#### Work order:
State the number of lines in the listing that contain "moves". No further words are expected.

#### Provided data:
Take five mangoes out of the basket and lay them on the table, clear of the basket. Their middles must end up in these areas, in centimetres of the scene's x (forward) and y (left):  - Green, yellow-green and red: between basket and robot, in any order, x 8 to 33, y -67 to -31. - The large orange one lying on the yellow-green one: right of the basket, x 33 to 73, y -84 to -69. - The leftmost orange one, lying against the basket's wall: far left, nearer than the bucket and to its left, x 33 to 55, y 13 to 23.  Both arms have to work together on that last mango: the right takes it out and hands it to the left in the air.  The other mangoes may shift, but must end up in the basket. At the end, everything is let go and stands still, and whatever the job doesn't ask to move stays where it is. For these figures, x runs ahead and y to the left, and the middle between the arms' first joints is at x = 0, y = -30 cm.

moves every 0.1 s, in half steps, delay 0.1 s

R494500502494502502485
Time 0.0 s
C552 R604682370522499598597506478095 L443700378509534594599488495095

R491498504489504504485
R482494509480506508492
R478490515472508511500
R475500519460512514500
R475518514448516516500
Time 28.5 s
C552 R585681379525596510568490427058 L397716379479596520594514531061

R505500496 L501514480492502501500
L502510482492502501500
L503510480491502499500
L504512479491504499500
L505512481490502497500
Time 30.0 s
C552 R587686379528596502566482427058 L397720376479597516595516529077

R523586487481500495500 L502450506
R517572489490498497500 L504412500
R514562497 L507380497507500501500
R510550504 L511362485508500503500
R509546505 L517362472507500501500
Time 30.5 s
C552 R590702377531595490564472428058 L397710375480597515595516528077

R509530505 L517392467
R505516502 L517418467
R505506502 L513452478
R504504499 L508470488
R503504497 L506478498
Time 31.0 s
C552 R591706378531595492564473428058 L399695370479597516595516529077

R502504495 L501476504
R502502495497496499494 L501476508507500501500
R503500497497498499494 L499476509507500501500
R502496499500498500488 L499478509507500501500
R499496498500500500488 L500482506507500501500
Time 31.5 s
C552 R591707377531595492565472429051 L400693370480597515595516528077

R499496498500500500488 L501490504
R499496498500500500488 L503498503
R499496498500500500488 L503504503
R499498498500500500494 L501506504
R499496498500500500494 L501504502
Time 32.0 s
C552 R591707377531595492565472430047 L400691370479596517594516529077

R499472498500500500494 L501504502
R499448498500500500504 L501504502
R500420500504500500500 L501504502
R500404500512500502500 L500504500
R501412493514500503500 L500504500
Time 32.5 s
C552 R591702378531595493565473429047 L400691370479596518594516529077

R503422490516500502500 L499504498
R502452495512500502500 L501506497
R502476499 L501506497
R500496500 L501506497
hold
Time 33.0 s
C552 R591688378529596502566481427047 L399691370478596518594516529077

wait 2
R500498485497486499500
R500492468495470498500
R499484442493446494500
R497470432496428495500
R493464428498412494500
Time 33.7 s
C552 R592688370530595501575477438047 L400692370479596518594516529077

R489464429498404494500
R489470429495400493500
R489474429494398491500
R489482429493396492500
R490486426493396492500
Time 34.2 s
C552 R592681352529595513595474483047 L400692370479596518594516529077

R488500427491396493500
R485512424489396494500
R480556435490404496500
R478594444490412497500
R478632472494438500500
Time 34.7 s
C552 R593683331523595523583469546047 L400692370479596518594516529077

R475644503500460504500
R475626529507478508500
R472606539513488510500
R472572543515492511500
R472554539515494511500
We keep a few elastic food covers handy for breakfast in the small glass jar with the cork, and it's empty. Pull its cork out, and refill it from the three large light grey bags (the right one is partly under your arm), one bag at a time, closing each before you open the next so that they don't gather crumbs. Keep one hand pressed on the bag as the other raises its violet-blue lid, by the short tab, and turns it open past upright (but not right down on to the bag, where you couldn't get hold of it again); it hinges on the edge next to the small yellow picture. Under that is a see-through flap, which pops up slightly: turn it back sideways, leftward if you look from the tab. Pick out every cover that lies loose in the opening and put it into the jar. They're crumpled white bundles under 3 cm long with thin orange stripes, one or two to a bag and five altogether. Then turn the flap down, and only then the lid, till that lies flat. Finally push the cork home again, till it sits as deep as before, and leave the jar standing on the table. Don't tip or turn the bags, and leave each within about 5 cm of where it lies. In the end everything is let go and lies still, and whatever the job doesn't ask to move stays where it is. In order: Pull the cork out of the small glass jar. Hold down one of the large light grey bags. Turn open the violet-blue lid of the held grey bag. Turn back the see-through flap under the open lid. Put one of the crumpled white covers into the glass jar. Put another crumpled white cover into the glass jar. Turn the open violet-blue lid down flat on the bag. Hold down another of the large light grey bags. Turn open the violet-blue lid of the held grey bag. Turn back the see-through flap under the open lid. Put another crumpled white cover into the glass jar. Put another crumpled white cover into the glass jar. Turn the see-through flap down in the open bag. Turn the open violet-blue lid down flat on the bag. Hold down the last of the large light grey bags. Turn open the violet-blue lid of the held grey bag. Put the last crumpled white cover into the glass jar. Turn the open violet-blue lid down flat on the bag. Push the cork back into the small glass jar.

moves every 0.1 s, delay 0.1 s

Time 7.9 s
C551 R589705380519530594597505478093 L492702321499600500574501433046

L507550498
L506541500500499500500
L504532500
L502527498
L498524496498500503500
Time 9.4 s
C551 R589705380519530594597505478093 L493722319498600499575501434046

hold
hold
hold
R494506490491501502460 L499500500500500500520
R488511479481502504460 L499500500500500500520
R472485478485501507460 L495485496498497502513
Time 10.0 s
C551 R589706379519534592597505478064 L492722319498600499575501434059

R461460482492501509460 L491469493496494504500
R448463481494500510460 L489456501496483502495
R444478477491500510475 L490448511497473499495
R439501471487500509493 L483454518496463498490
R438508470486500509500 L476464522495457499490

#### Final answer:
2